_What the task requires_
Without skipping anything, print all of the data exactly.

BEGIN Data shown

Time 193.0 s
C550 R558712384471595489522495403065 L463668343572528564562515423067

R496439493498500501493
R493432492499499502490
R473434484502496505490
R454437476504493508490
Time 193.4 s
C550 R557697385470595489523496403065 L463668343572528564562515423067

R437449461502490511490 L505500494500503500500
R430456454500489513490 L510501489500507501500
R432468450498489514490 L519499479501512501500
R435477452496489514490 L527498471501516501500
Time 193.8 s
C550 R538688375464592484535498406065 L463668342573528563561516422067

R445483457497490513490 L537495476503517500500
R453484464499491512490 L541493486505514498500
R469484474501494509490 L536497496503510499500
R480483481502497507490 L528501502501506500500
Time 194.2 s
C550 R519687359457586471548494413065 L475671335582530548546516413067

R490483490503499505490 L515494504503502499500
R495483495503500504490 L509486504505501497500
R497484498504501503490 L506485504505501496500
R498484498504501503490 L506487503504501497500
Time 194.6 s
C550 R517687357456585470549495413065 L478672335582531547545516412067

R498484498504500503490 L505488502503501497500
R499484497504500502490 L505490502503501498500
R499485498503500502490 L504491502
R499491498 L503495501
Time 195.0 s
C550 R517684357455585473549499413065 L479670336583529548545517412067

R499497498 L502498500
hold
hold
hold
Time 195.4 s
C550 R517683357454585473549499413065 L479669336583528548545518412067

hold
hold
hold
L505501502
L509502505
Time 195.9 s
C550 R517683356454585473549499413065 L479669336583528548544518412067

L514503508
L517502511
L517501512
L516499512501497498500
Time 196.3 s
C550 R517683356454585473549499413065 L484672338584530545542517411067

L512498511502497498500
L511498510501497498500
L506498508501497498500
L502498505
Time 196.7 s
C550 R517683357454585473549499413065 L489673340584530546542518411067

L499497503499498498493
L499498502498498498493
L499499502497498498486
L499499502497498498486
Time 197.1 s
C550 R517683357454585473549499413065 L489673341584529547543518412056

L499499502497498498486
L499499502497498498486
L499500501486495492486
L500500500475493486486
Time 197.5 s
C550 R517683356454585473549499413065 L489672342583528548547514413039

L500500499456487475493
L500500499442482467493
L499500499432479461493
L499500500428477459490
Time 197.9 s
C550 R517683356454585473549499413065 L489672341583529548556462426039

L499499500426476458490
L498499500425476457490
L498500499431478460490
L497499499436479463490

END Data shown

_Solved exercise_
Time 193.0 s
C550 R558712384471595489522495403065 L463668343572528564562515423067

R496439493498500501493
R493432492499499502490
R473434484502496505490
R454437476504493508490
Time 193.4 s
C550 R557697385470595489523496403065 L463668343572528564562515423067

R437449461502490511490 L505500494500503500500
R430456454500489513490 L510501489500507501500
R432468450498489514490 L519499479501512501500
R435477452496489514490 L527498471501516501500
Time 193.8 s
C550 R538688375464592484535498406065 L463668342573528563561516422067

R445483457497490513490 L537495476503517500500
R453484464499491512490 L541493486505514498500
R469484474501494509490 L536497496503510499500
R480483481502497507490 L528501502501506500500
Time 194.2 s
C550 R519687359457586471548494413065 L475671335582530548546516413067

R490483490503499505490 L515494504503502499500
R495483495503500504490 L509486504505501497500
R497484498504501503490 L506485504505501496500
R498484498504501503490 L506487503504501497500
Time 194.6 s
C550 R517687357456585470549495413065 L478672335582531547545516412067

R498484498504500503490 L505488502503501497500
R499484497504500502490 L505490502503501498500
R499485498503500502490 L504491502
R499491498 L503495501
Time 195.0 s
C550 R517684357455585473549499413065 L479670336583529548545517412067

R499497498 L502498500
hold
hold
hold
Time 195.4 s
C550 R517683357454585473549499413065 L479669336583528548545518412067

hold
hold
hold
L505501502
L509502505
Time 195.9 s
C550 R517683356454585473549499413065 L479669336583528548544518412067

L514503508
L517502511
L517501512
L516499512501497498500
Time 196.3 s
C550 R517683356454585473549499413065 L484672338584530545542517411067

L512498511502497498500
L511498510501497498500
L506498508501497498500
L502498505
Time 196.7 s
C550 R517683357454585473549499413065 L489673340584530546542518411067

L499497503499498498493
L499498502498498498493
L499499502497498498486
L499499502497498498486
Time 197.1 s
C550 R517683357454585473549499413065 L489673341584529547543518412056

L499499502497498498486
L499499502497498498486
L499500501486495492486
L500500500475493486486
Time 197.5 s
C550 R517683356454585473549499413065 L489672342583528548547514413039

L500500499456487475493
L500500499442482467493
L499500499432479461493
L499500500428477459490
Time 197.9 s
C550 R517683356454585473549499413065 L489672341583529548556462426039

L499499500426476458490
L498499500425476457490
L498500499431478460490
L497499499436479463490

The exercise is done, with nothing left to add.